获取流的最后一个元素的最有效方法

Stream 没有 last()方法:

Stream<T> stream;
T last = stream.last(); // No such method

获取最后一个元素(或空 Stream 为 null)的最优雅和/或有效的方法是什么?

56191 次浏览

执行只返回当前值的约简操作:

Stream<T> stream;
T last = stream.reduce((a, b) -> b).orElse(null);

这在很大程度上取决于 Stream的性质。请记住,“简单”并不一定意味着“高效”。如果您怀疑流非常大,带有繁重的操作,或者有一个提前知道大小的源,那么下面的方法可能比简单的解决方案更有效:

static <T> T getLast(Stream<T> stream) {
Spliterator<T> sp=stream.spliterator();
if(sp.hasCharacteristics(Spliterator.SIZED|Spliterator.SUBSIZED)) {
for(;;) {
Spliterator<T> part=sp.trySplit();
if(part==null) break;
if(sp.getExactSizeIfKnown()==0) {
sp=part;
break;
}
}
}
T value=null;
for(Iterator<T> it=recursive(sp); it.hasNext(); )
value=it.next();
return value;
}


private static <T> Iterator<T> recursive(Spliterator<T> sp) {
Spliterator<T> prev=sp.trySplit();
if(prev==null) return Spliterators.iterator(sp);
Iterator<T> it=recursive(sp);
if(it!=null && it.hasNext()) return it;
return recursive(prev);
}

你可以用下面的例子来说明区别:

String s=getLast(
IntStream.range(0, 10_000_000).mapToObj(i-> {
System.out.println("potential heavy operation on "+i);
return String.valueOf(i);
}).parallel()
);
System.out.println(s);

它将印刷:

potential heavy operation on 9999999
9999999

换句话说,它没有对第一个9999999元素执行操作,而只是对最后一个元素执行操作。

下面是另一种解决方案(效率并不高) :

List<String> list = Arrays.asList("abc","ab","cc");
long count = list.stream().count();
list.stream().skip(count-1).findFirst().ifPresent(System.out::println);

这只是对 霍格的答案进行了重构,因为这些代码虽然很棒,但是有点难以阅读/理解,特别是对于那些在 Java 之前不是 C 程序员的人来说。希望我的重构示例类对于那些不熟悉拆分器、它们是做什么的或者它们是如何工作的人来说更容易学习。

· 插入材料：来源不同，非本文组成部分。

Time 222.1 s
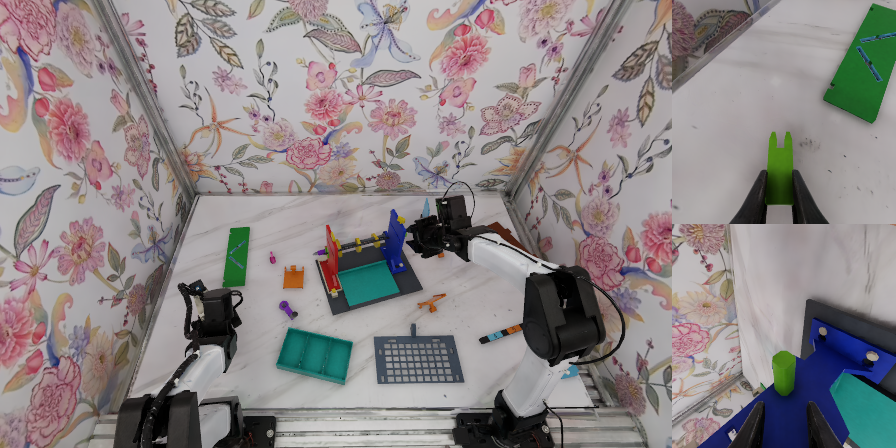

public class LastElementFinderExample {
public static void main(String[] args){
String s = getLast(
LongStream.range(0, 10_000_000_000L).mapToObj(i-> {
System.out.println("potential heavy operation on "+i);
return String.valueOf(i);
}).parallel()
);
System.out.println(s);
}


public static <T> T getLast(Stream<T> stream){
Spliterator<T> sp = stream.spliterator();
if(isSized(sp)) {
sp = getLastSplit(sp);
}
return getIteratorLastValue(getLastIterator(sp));
}


private static boolean isSized(Spliterator<?> sp){
return sp.hasCharacteristics(Spliterator.SIZED|Spliterator.SUBSIZED);
}


private static <T> Spliterator<T> getLastSplit(Spliterator<T> sp){
return splitUntil(sp, s->s.getExactSizeIfKnown() == 0);
}


private static <T> Iterator<T> getLastIterator(Spliterator<T> sp) {
return Spliterators.iterator(splitUntil(sp, null));
}


private static <T> T getIteratorLastValue(Iterator<T> it){
T result = null;
while (it.hasNext()){
result = it.next();
}
return result;
}


private static <T> Spliterator<T> splitUntil(Spliterator<T> sp, Predicate<Spliterator<T>> condition){
Spliterator<T> result = sp;
for (Spliterator<T> part = sp.trySplit(); part != null; part = result.trySplit()){
if (condition == null || condition.test(result)){
result = part;
}
}
return result;
}
}

使用“跳过”方法的并行非大小流很棘手,而@Holger 的实现给出了错误的答案。另外@Holger 的实现稍慢一些,因为它使用迭代器。

对@Holger 答案的优化:

public static <T> Optional<T> last(Stream<? extends T> stream) {
Objects.requireNonNull(stream, "stream");


Spliterator<? extends T> spliterator = stream.spliterator();
Spliterator<? extends T> lastSpliterator = spliterator;


// Note that this method does not work very well with:
// unsized parallel streams when used with skip methods.
// on that cases it will answer Optional.empty.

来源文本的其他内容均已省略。